BIS: Economy on Brink of Depression-Style Meltdown?
The Bank for International Settlements (bis), arguably the world’s most prestigious financial organization, is warning that massively loose monetary conditions are threatening the global economy and that most people just don’t understand the risk.
According to the bis, circumstances today are similar to the periods just preceding the Great Depression and the Asian Contagion of the 1990s. In each of these cases, like today, conditions led many analysts to erroneously suggest that a new era of ceaseless prosperity had arrived.
The bis’s 77th annual report pointed to both the United States and China as two increasingly unbalanced economies that could derail global economic growth.

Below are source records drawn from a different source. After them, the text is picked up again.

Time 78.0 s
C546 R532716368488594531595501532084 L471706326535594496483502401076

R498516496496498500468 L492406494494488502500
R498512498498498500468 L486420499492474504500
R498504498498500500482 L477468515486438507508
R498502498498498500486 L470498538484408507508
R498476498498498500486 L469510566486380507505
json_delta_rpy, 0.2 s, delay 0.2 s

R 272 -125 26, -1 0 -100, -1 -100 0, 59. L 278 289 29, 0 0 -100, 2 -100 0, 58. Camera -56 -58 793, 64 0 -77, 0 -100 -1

The report specifically highlighted several worrying signs, according to the Telegraph, including “mass issuance of new-fangled credit instruments, soaring levels of household debt, extreme appetite for risk shown by investors, and entrenched imbalances in the world currency system” (June 25). The common theme lurking behind each of the above concerns, says the bis, is “highly accommodating financial conditions”—in other words, massive amounts of money being created and loaned out.

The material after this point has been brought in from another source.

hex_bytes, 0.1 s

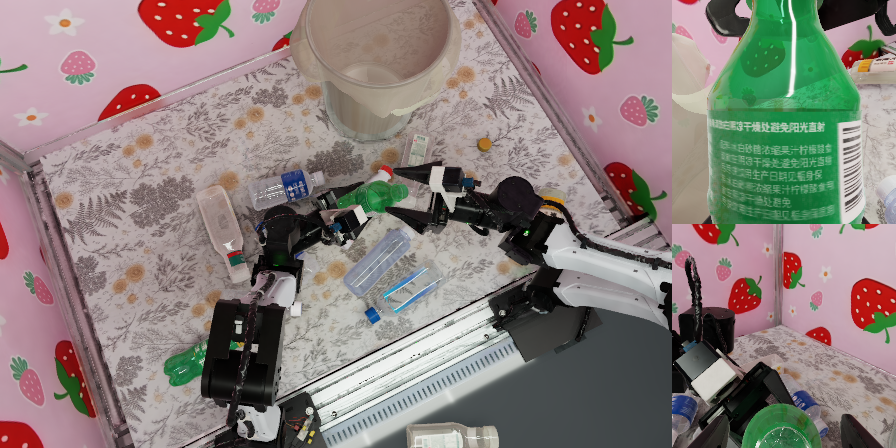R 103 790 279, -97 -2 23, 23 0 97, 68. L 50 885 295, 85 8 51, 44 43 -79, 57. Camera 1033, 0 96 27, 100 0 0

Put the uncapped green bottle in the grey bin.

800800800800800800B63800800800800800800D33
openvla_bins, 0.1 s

For example, the U.S.’s total money supply (as measured by M3) is currently being expanded at a rate of approximately 12 percent a year. At that speed, the total amount of money in the U.S. will double in just six years—an inflation nightmare waiting to happen. Chinese money supply (as measured by M2, which is less inclusive than M3) is growing at over 17 percent annually.
bis noted last year’s record issuance of almost a trillion dollars in collateralized debt obligations (cdos) and synthetic cdos. cdos are bond-like packages of mortgages and sometimes other forms of debt. Globally, corporate mergers and acquisitions also hit a record $4.1 trillion last year.
Money is an interesting thing. Central banks print it, regular banks lend and create more of it, people slave for and borrow it—everybody wants more of it—until all of a sudden there is too much of it, everybody has it, and it becomes worthless—and nobody wants it anymore.
It has happened before. American continentals, German marks, several French currencies, Argentine pesos, Russian rubles, the list goes on and on, back to and even before the Roman denarius. It will happen again.